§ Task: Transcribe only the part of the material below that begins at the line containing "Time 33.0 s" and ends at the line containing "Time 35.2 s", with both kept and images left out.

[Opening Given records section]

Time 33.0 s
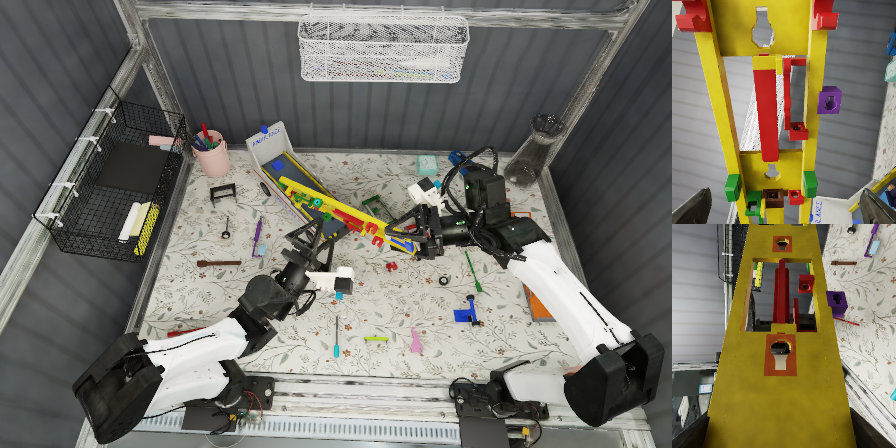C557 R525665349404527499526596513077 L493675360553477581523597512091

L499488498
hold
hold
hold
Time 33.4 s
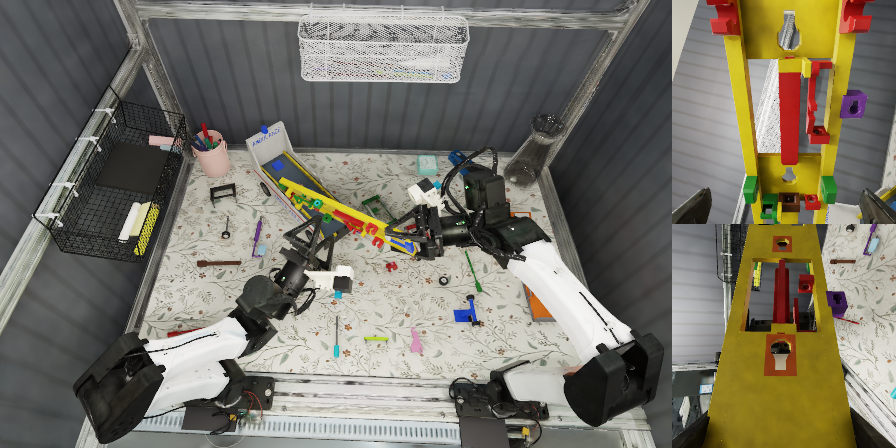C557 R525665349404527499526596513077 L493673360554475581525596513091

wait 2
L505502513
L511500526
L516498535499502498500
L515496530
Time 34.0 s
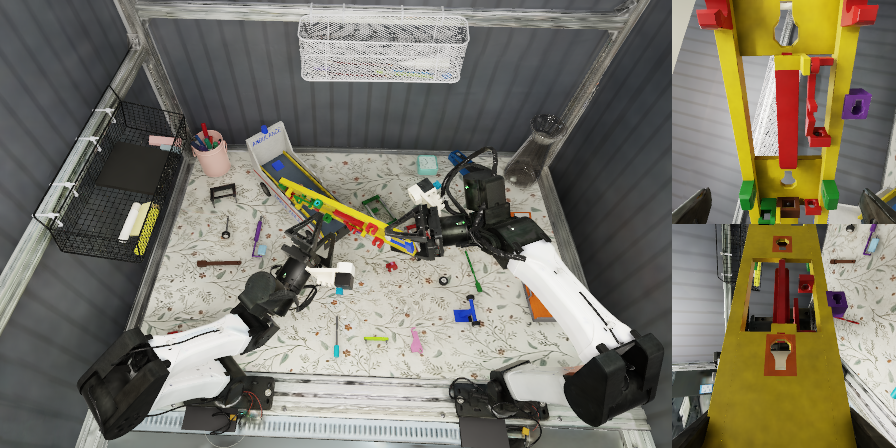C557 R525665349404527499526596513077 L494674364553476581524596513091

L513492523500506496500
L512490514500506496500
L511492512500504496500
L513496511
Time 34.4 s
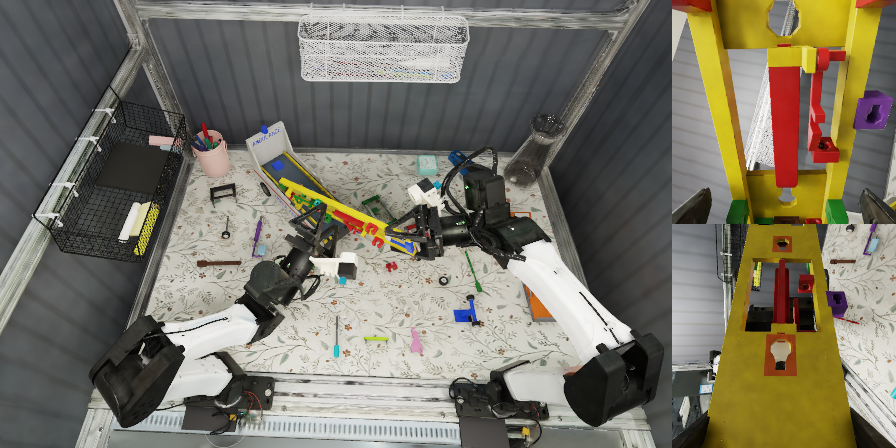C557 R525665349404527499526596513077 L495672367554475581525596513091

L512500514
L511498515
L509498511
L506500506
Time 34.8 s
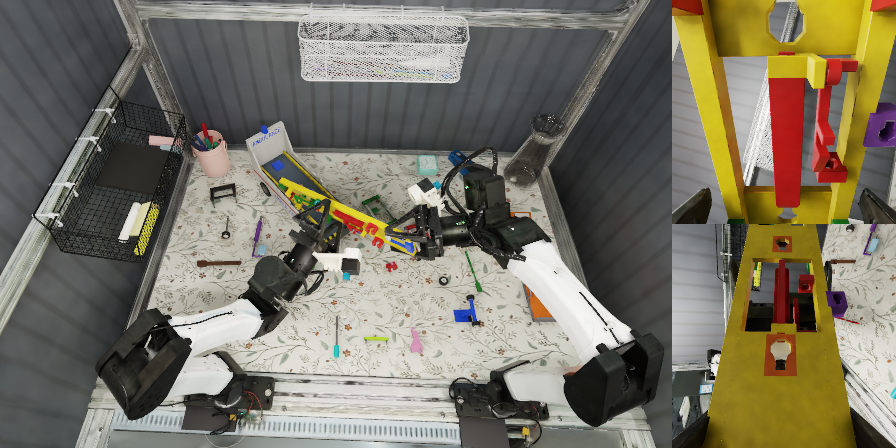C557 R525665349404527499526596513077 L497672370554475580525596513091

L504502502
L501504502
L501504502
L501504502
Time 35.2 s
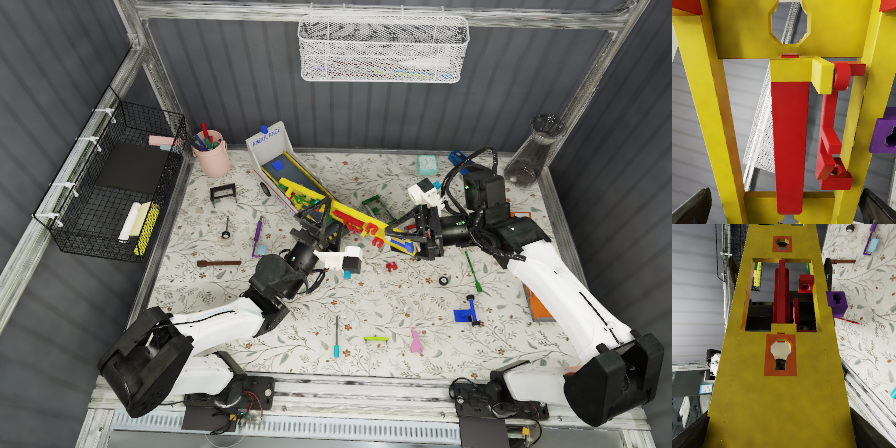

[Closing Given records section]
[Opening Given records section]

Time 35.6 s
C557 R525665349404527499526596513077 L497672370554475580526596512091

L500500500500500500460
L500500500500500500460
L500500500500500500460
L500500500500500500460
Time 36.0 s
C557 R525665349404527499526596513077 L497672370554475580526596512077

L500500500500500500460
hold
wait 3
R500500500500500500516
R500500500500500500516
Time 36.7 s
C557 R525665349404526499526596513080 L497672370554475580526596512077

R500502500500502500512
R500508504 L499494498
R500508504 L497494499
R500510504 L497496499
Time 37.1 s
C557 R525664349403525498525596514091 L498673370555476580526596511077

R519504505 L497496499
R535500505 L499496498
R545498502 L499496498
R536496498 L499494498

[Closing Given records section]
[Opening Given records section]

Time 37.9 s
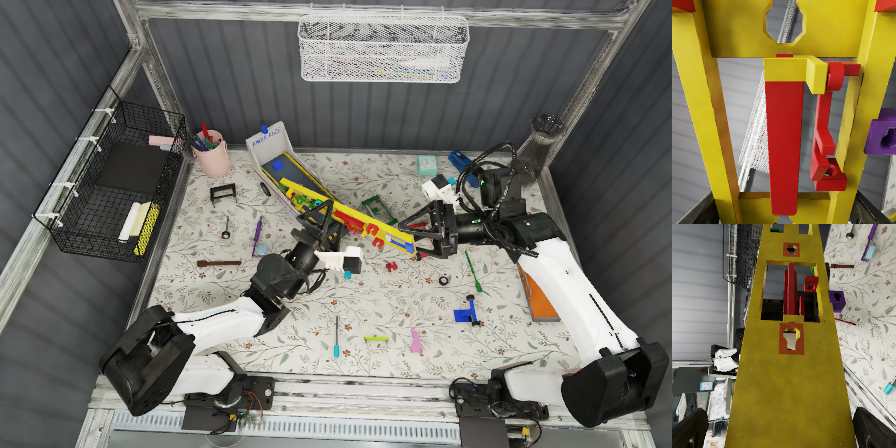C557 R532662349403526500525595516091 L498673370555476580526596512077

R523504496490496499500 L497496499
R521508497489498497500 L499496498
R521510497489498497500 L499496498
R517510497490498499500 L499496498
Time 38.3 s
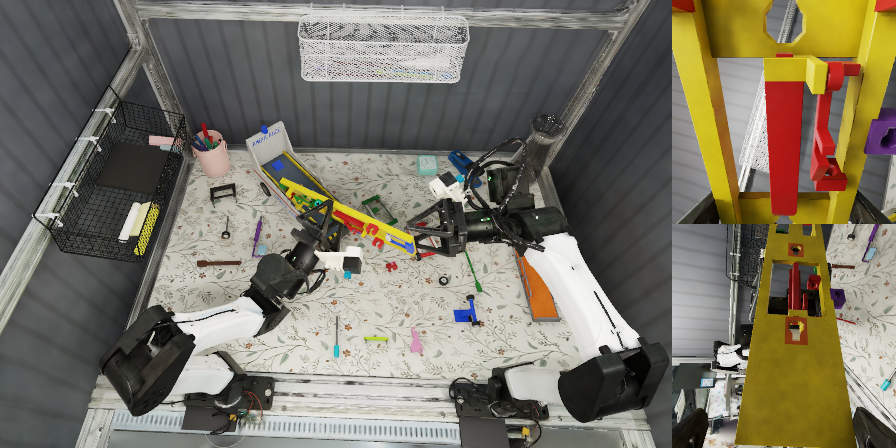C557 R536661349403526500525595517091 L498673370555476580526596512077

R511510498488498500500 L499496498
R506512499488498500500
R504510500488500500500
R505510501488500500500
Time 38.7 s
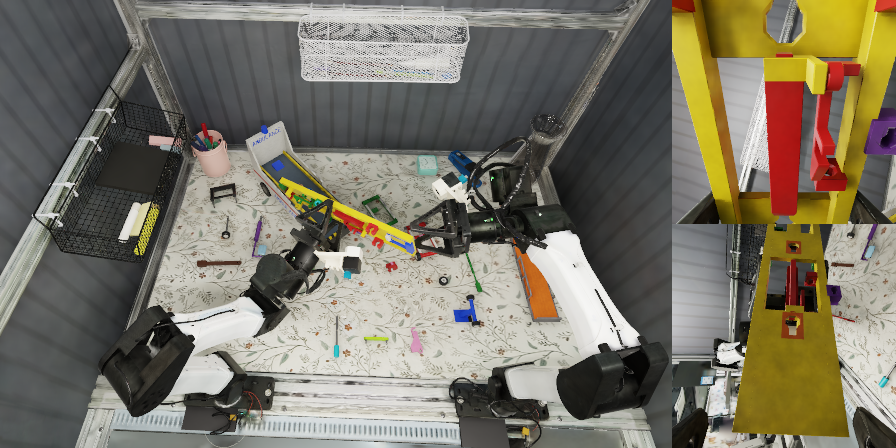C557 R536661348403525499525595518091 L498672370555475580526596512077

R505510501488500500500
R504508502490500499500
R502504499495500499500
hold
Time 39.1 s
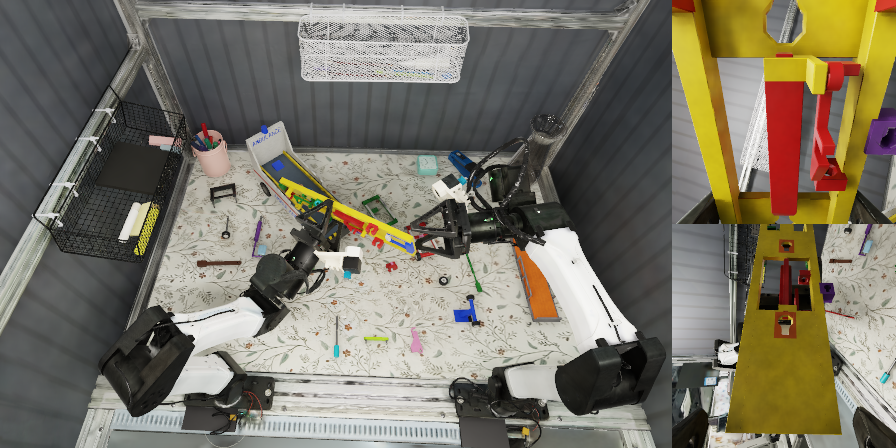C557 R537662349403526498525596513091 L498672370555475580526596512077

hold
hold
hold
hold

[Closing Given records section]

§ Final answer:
Time 33.0 s
C557 R525665349404527499526596513077 L493675360553477581523597512091

L499488498
hold
hold
hold
Time 33.4 s
C557 R525665349404527499526596513077 L493673360554475581525596513091

wait 2
L505502513
L511500526
L516498535499502498500
L515496530
Time 34.0 s
C557 R525665349404527499526596513077 L494674364553476581524596513091

L513492523500506496500
L512490514500506496500
L511492512500504496500
L513496511
Time 34.4 s
C557 R525665349404527499526596513077 L495672367554475581525596513091

L512500514
L511498515
L509498511
L506500506
Time 34.8 s
C557 R525665349404527499526596513077 L497672370554475580525596513091

L504502502
L501504502
L501504502
L501504502
Time 35.2 s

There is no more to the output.